Example of a neutral voice: audio + spectrogram

Example of a neutral voice from TESS dataset
spectrogram
Spectrogram of a neutral voice

And a sad one:

Example of a sad voice from TESS dataset
spectrogram
Spectrogram of a sad voice

When I saw the first results, I had something like a research itch. And it was hard to stop.

So, what’s next?

I have the training and validation data. Now I need to find a recording to test the model.

I wanted to find a genuinely emotional voice, preferably one whose emotionality is officially confirmed. And remember, we need a female voice!

What associations do you have with the combination of ‘undeniable sadness’ + ‘female voice’? For me, it’s Meryl Streep! A three-time Oscar winner.

For the test, I decided to choose the famous ‘sad’ monologue of Meryl Streep from the film “Sophie’s Choice”.

A fragment of Meryl Streep’s monologue from the movie “Sophie’s Choice”.
Spectrogram of a fragment of Meryl’s monologue.

Here’s the link to my notebook with all the data for my dataset. In case you want to repeat my experiment.

Step 6: Training the model

The most challenging and crucial part!

To ensure I didn’t mistakenly modify the original code, I used the original file from lesson #1. Using the ‘Edit my copy’ option, I created my own copy.

Instead of using giving pictures of birds and forests, I used my dataset of spectrograms. Which I downloaded into a copy of the notebook. (Of course, I asked the GPT chat how to specifically upload my files to the notebook to use them in the code).

Obviously, I couldn’t get the model running on the first try. To fix the code, I not only consulted GPT-4 but also searched for solutions on Google and specialized forums. Yet, during my most challenging moments, I had to ask for help from a programmer friend. But in the end, I finally figured out what the point of variables in code is! Yay!

After a few agonizing hours, the code worked!

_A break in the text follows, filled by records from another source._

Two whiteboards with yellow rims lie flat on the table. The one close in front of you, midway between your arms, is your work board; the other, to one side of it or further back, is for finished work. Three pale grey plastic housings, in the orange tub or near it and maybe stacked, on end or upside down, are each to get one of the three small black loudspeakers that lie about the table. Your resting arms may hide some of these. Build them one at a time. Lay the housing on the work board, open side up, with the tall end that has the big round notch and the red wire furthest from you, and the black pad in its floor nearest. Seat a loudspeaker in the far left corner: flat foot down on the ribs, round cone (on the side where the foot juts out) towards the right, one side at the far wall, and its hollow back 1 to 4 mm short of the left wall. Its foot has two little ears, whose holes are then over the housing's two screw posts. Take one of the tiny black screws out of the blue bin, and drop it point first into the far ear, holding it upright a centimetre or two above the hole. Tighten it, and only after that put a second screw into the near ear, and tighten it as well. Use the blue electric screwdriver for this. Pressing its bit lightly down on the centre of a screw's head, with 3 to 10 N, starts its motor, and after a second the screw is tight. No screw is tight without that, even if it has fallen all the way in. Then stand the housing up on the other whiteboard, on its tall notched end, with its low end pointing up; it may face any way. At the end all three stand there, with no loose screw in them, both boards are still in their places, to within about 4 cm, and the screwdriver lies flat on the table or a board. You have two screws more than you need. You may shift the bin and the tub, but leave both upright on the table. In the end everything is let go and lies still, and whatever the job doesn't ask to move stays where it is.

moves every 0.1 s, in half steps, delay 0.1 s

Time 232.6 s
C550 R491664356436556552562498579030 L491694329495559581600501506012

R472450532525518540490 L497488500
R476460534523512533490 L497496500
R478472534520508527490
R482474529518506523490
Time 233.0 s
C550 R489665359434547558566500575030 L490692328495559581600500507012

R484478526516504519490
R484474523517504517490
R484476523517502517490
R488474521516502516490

And the model started the training process without those horrible big red error messages.

The process of training my first model on the Kaggle platform.

And that’s when the absolute shock finally hit me. “Oh my God! I’ve created my own Deep Learning model, and I don’t even realize how I did it!

Step 7: Testing the model ✨

Now it was time to test a fragment of Meryl Streep’s monologue.

I held my breath. After all, at this moment, the model was to deliver a harsh judgment on the acting abilities of the famous actress. (Does she work on Stanislavski’s system or not?).

So, what do you think? The model determined the level of sadness in the voice as 99 percent! 🎉

Screenshot from Kaggle Notebook with DL-model test results

Hooray! Meryl Streep lived up to her Oscar-winning status!

Illustration by Maria Kovalevich

This experience changed my view of the industry a lot.

Initially, as a product designer, I viewed AI as a mysterious and overwhelming force, far removed from my domain of expertise.

However, after diving into the fundamentals and building my first Deep Learning model, my perspective shifted dramatically. What once seemed like a magical black box became a comprehensible tool.

With this newfound understanding, I began to see AI not just as a technological marvel, but as an instrument I could integrate into my design process, enhancing my work and bringing innovative solutions to the forefront.

And the last thing

I didn’t burden you with unnecessary boring details. But in case you have questions, I’m at your service and will be glad to assist you in your challenging journey.

Don’t give up, a well-deserved reward awaits you at the end.

And one more thing (really the last one, I promise!)

The most important lesson I learned from this project can be articulated as follows:

When you use ML, you operate from first principles. You don’t delve into the “why”; it just happens. Instead of explaining “why”, you simply provide the data: “this is a bird” and “this is a forest”. From there, it learns.